Com cerca de 1,70 metro, ele era baixo para um goleiro — uma desvantagem séria na posição. Compensava com reflexos, capacidade de salto, agilidade e uma velocidade incomum para sair jogando longe da área. Era o que hoje se chama de goleiro-líbero: alguém que defende, mas também participa da construção, jogando com os pés muito melhor do que a média dos jogadores de linha da época.

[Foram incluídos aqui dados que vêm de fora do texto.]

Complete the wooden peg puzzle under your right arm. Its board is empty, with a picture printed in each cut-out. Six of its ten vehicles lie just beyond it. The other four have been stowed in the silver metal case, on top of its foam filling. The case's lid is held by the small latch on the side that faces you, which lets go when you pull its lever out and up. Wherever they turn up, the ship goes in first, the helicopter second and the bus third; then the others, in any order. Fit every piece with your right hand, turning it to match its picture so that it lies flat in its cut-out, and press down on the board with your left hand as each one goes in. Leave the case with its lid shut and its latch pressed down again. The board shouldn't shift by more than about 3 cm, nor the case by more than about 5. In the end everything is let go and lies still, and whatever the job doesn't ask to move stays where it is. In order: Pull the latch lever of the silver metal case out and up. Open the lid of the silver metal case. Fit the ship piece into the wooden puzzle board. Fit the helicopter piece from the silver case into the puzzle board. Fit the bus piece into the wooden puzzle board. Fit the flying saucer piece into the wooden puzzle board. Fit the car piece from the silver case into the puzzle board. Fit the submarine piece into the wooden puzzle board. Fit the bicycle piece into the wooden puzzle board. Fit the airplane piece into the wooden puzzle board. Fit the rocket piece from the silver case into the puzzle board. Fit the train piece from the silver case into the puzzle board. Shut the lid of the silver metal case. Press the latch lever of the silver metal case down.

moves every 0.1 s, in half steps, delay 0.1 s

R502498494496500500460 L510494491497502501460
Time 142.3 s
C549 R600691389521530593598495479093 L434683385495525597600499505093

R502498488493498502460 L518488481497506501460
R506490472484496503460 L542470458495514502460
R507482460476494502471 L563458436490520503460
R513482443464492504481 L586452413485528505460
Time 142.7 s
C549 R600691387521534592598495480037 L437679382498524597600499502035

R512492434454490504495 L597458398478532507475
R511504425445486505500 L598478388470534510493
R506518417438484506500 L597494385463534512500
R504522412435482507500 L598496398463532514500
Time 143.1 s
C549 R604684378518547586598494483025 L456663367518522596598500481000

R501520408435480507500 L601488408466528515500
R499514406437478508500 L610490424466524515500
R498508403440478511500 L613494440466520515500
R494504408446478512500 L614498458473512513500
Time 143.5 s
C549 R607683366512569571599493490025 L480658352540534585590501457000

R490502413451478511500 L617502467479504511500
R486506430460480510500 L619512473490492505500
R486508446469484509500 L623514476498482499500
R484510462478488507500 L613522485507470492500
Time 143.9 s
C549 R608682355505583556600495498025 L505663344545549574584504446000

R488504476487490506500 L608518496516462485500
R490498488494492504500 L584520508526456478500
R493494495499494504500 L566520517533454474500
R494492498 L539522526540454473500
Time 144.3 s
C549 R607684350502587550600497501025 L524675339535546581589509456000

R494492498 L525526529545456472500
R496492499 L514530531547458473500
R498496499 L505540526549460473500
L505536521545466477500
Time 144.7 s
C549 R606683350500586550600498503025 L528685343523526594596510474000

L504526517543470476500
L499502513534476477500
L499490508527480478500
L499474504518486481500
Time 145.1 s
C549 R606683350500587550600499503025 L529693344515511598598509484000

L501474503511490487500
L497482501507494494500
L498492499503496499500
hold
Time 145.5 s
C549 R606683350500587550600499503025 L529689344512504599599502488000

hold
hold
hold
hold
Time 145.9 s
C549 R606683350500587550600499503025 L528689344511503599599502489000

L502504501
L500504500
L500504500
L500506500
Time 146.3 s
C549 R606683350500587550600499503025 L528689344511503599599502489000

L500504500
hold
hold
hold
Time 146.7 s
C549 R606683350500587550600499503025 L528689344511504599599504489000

Esse estilo, arriscado e fora do padrão, fazia parte de uma geração latino-americana de goleiros que reinventaram a posição. O colombiano René Higuita, com seu "escorpião", e o paraguaio José Luis Chilavert, que batia faltas e pênaltis, eram os outros nomes. Campos talvez fosse o mais radical de todos — porque, diferente dos outros, ele não só saía da área: ele trocava de função no meio do jogo.

A camisa que a FIFA proibiu

E aí, sim, voltamos à camisa.

Os uniformes coloridos não eram acaso nem marketing imposto por uma marca. Campos os desenhava. A inspiração vinha de Acapulco, sua cidade natal, e das roupas de banho vibrantes que os surfistas usavam na praia. Ele criou os modelos sob a própria etiqueta, batizada de ACA — uma homenagem a Acapulco — e acabou vendendo os direitos de design para gigantes como Nike e Umbro.

As cores tinham função, também. Como goleiro, ele precisava se distinguir dos jogadores de linha, e quanto mais berrante a camisa, mais ele se destacava no gol. Algumas eram tão extravagantes que se tornaram lendárias por si só. A da Copa de 1994 está hoje exposta no museu da FIFA. A de 1998 teve outro destino: foi barrada. A federação mexicana e a fabricante de material esportivo vetaram o modelo, e Campos foi obrigado a usar um uniforme mais tradicional naquela Copa.

O tempo lhe deu razão. Décadas depois, padrões, cores e o uso ousado de tipografia que ele inventou apareceram em coleções de grandes casas de moda. O que parecia espalhafatoso nos anos 1990 virou referência de estilo.

O que ficou

Jorge Campos foi a três Copas do Mundo com o México e fez perto de 130 jogos pela seleção. Foi o primeiro futebolista mexicano contratado pela Nike e estrelou um comercial histórico da marca ao lado de Cantona, Maldini, Figo e Kluivert. É lembrado até hoje como um dos maiores ídolos do futebol mexicano — e isso jogando quase a carreira inteira dentro do México, numa época em que não existia internet para espalhar lances pelo mundo.

Mas, no fim, o que faz dele uma figura única não são os títulos nem as camisas. É a recusa em aceitar o lugar que o futebol tentou lhe dar.

Disseram que ele era pequeno demais para ser goleiro. Ele foi a três Copas. Disseram que goleiro defende e atacante ataca. Ele fez as duas coisas, no mesmo jogo, no mesmo time.

A camisa colorida chamava a atenção. Mas era só o aviso de que ali dentro havia alguém disposto a quebrar todas as regras da posição.